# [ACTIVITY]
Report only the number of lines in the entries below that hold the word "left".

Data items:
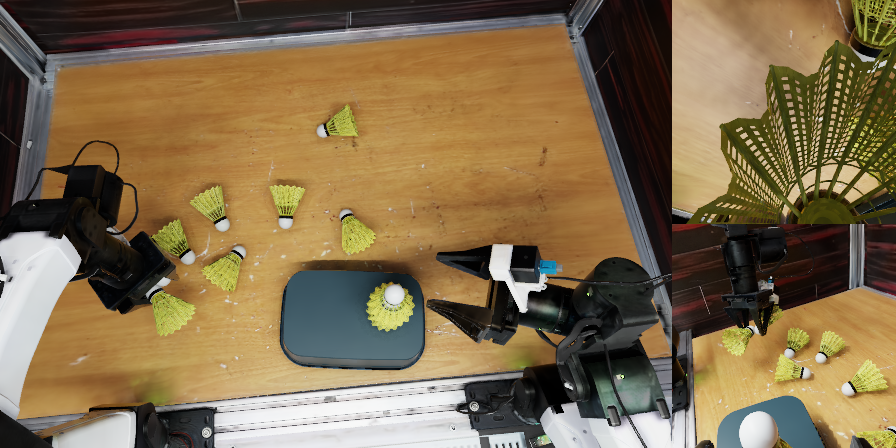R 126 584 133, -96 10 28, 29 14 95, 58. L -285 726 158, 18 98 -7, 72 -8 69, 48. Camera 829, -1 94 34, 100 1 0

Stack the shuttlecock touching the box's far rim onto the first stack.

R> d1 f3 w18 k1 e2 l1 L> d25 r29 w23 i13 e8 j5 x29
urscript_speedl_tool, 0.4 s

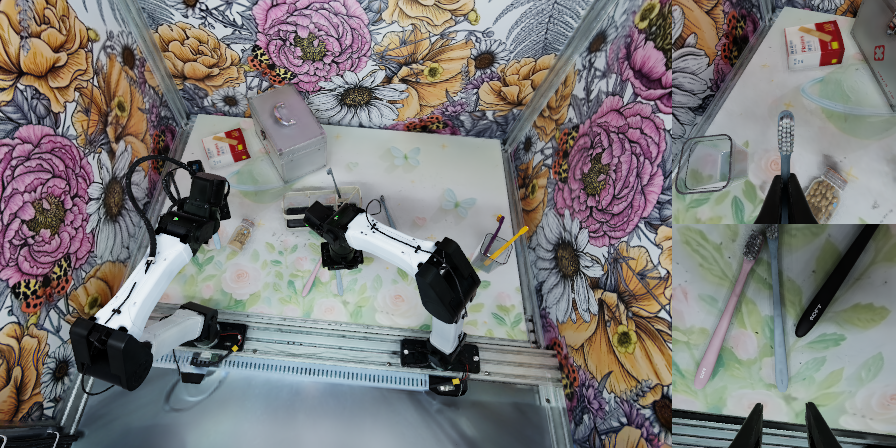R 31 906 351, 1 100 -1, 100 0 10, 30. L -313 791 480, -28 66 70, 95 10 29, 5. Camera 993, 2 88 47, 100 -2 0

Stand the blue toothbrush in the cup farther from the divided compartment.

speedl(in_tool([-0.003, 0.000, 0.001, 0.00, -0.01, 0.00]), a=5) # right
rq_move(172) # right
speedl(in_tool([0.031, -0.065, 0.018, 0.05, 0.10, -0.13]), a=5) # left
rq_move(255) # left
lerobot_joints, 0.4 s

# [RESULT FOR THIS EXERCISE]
2